[llvm] 66efb98 - [CVP] Expand bound `urem`s
Nikita Popov via llvm-commits
llvm-commits at lists.llvm.org
Fri Dec 30 11:30:23 PST 2022
On Fri, Dec 30, 2022, at 17:41, Roman Lebedev via llvm-commits wrote:
>
> Author: Roman Lebedev
> Date: 2022-12-30T19:40:46+03:00
> New Revision: 66efb986322b206834e7c9e1eb777fa053912c39
>
> URL: https://github.com/llvm/llvm-project/commit/66efb986322b206834e7c9e1eb777fa053912c39
> DIFF: https://github.com/llvm/llvm-project/commit/66efb986322b206834e7c9e1eb777fa053912c39.diff
>
> LOG: [CVP] Expand bound `urem`s
>
> This kind of thing happens really frequently in LLVM's very own
> shuffle combining methods, and it is even considered bad practice
> to use `%` there, instead of using this expansion directly.

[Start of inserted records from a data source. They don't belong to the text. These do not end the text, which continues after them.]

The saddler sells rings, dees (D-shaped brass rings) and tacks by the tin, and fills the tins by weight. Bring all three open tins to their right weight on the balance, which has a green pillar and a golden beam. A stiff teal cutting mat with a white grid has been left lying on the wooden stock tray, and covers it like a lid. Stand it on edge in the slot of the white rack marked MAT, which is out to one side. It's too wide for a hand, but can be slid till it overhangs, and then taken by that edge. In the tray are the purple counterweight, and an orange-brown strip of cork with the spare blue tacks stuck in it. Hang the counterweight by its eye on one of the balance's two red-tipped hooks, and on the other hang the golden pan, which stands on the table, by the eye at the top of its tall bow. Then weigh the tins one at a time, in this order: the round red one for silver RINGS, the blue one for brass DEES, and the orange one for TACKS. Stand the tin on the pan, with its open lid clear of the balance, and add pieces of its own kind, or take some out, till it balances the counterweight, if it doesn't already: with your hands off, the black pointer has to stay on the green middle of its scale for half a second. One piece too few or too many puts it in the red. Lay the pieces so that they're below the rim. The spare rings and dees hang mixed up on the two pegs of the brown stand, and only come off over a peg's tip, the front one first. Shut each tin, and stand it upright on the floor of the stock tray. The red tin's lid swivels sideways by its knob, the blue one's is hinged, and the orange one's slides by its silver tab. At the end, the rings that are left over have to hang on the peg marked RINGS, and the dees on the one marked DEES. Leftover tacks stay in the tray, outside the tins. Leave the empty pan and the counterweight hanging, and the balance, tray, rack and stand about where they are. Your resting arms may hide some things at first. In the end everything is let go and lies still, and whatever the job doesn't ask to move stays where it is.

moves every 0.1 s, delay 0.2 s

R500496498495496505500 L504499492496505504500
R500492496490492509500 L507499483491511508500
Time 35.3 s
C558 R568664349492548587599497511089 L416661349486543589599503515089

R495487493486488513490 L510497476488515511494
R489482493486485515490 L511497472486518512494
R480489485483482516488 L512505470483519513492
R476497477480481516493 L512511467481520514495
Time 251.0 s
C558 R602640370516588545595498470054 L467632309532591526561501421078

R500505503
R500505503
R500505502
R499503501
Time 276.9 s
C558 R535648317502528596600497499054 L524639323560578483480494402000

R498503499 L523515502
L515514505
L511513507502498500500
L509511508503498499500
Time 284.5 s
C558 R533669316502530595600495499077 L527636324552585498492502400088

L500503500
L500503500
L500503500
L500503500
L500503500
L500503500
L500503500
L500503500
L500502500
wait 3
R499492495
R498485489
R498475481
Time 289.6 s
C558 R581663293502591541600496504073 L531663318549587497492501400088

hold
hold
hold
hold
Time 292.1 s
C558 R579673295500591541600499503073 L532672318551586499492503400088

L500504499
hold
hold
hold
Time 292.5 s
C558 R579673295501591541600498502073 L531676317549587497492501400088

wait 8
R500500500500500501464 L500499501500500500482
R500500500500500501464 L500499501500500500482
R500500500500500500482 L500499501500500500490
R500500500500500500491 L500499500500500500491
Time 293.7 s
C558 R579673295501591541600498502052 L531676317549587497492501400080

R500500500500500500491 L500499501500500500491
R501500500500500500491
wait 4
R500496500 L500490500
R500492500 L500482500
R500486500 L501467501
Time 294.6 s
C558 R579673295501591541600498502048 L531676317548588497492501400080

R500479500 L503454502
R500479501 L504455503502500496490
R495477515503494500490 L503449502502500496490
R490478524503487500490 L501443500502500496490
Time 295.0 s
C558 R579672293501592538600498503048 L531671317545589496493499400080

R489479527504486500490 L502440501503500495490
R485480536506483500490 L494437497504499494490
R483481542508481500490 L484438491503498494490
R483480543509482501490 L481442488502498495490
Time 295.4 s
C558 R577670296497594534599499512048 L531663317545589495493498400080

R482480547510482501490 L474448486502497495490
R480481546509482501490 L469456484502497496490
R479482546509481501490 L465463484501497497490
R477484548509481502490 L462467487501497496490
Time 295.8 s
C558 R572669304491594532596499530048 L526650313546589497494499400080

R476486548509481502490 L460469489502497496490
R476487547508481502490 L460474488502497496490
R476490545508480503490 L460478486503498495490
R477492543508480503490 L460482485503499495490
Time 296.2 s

> Though, many of the cases there have variable divisors,
> so this won't help everything.
>
> Simple case: https://alive2.llvm.org/ce/z/PjvYf-
> There's alternative expansion via `umin`:
> https://alive2.llvm.org/ce/z/hWCVPb
>
> BUT while we can transform the first expansion
> into the `umin` one (e.g. for SCEV):
> https://alive2.llvm.org/ce/z/iNxKmJ
> ... we can't go in the opposite direction.
>
> Also, the non-`umin` expansion seems somewhat more codegen-friendly:
> https://godbolt.org/z/qzjx5bqWK
> https://godbolt.org/z/a7bj1axbx
>
> There's second variant of precondition:
> https://alive2.llvm.org/ce/z/zE6cbM
> but there the numerator must be non-undef / must be frozen.
>
> Added:
>
>
> Modified:
> llvm/lib/Transforms/Scalar/CorrelatedValuePropagation.cpp
> llvm/test/Transforms/CorrelatedValuePropagation/urem-expansion.ll
> llvm/test/Transforms/CorrelatedValuePropagation/urem.ll
> llvm/test/Transforms/PhaseOrdering/cmp-logic.ll
>
> Removed:
>
>
>
> ################################################################################
> diff --git a/llvm/lib/Transforms/Scalar/CorrelatedValuePropagation.cpp b/llvm/lib/Transforms/Scalar/CorrelatedValuePropagation.cpp
> index 5c3fdc1451e93..1093f4e23254c 100644
> --- a/llvm/lib/Transforms/Scalar/CorrelatedValuePropagation.cpp
> +++ b/llvm/lib/Transforms/Scalar/CorrelatedValuePropagation.cpp
> @@ -769,6 +769,63 @@ static bool narrowSDivOrSRem(BinaryOperator *Instr, LazyValueInfo *LVI) {
> return true;
> }
>
> +static bool expandURem(BinaryOperator *Instr, LazyValueInfo *LVI) {
> + assert(Instr->getOpcode() == Instruction::URem);
> + assert(!Instr->getType()->isVectorTy());
> +
> + Value *X = Instr->getOperand(0);
> + Value *Y = Instr->getOperand(1);
> +
> + ConstantRange XCR = LVI->getConstantRange(X, Instr);
> + ConstantRange YCR = LVI->getConstantRange(Y, Instr);
> +
> + // Given
> + // R = X u% Y
> + // We can represent the modulo operation as a loop/self-recursion:
> + // urem_rec(X, Y):
> + // Z = X - Y
> + // if X u< Y
> + // ret X
> + // else
> + // ret urem_rec(Z, Y)
> + // which isn't better, but if we only need a single iteration
> + // to compute the answer, this becomes quite good:
> + // R = X < Y ? X : X - Y iff X u< 2*Y (w/ unsigned saturation)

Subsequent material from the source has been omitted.